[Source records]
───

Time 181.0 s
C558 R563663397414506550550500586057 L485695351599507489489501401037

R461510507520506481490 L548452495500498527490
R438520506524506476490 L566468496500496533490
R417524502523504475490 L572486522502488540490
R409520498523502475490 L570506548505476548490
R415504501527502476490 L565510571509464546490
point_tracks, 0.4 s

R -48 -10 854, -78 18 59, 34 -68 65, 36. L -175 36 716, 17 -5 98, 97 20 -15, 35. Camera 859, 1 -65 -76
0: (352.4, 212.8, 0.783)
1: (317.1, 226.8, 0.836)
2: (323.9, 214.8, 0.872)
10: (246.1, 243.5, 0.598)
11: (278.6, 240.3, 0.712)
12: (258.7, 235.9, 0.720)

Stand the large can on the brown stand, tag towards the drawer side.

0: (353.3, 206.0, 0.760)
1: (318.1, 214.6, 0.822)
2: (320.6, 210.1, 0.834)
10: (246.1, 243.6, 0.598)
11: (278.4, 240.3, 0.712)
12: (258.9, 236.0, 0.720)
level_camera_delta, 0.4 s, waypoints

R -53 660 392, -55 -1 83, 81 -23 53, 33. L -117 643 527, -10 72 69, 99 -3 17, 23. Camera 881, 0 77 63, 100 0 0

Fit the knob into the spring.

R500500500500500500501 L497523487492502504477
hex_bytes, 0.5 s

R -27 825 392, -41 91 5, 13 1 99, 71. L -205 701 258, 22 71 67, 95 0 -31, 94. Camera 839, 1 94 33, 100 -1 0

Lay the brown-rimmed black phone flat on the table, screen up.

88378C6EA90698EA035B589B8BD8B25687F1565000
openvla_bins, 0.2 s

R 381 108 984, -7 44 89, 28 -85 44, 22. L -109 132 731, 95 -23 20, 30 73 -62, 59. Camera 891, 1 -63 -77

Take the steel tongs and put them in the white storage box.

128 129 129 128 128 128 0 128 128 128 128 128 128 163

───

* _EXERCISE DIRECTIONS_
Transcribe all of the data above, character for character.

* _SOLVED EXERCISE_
Time 181.0 s
C558 R563663397414506550550500586057 L485695351599507489489501401037

R461510507520506481490 L548452495500498527490
R438520506524506476490 L566468496500496533490
R417524502523504475490 L572486522502488540490
R409520498523502475490 L570506548505476548490
R415504501527502476490 L565510571509464546490
point_tracks, 0.4 s

R -48 -10 854, -78 18 59, 34 -68 65, 36. L -175 36 716, 17 -5 98, 97 20 -15, 35. Camera 859, 1 -65 -76
0: (352.4, 212.8, 0.783)
1: (317.1, 226.8, 0.836)
2: (323.9, 214.8, 0.872)
10: (246.1, 243.5, 0.598)
11: (278.6, 240.3, 0.712)
12: (258.7, 235.9, 0.720)

Stand the large can on the brown stand, tag towards the drawer side.

0: (353.3, 206.0, 0.760)
1: (318.1, 214.6, 0.822)
2: (320.6, 210.1, 0.834)
10: (246.1, 243.6, 0.598)
11: (278.4, 240.3, 0.712)
12: (258.9, 236.0, 0.720)
level_camera_delta, 0.4 s, waypoints

R -53 660 392, -55 -1 83, 81 -23 53, 33. L -117 643 527, -10 72 69, 99 -3 17, 23. Camera 881, 0 77 63, 100 0 0

Fit the knob into the spring.

R500500500500500500501 L497523487492502504477
hex_bytes, 0.5 s

R -27 825 392, -41 91 5, 13 1 99, 71. L -205 701 258, 22 71 67, 95 0 -31, 94. Camera 839, 1 94 33, 100 -1 0

Lay the brown-rimmed black phone flat on the table, screen up.

88378C6EA90698EA035B589B8BD8B25687F1565000
openvla_bins, 0.2 s

R 381 108 984, -7 44 89, 28 -85 44, 22. L -109 132 731, 95 -23 20, 30 73 -62, 59. Camera 891, 1 -63 -77

Take the steel tongs and put them in the white storage box.

128 129 129 128 128 128 0 128 128 128 128 128 128 163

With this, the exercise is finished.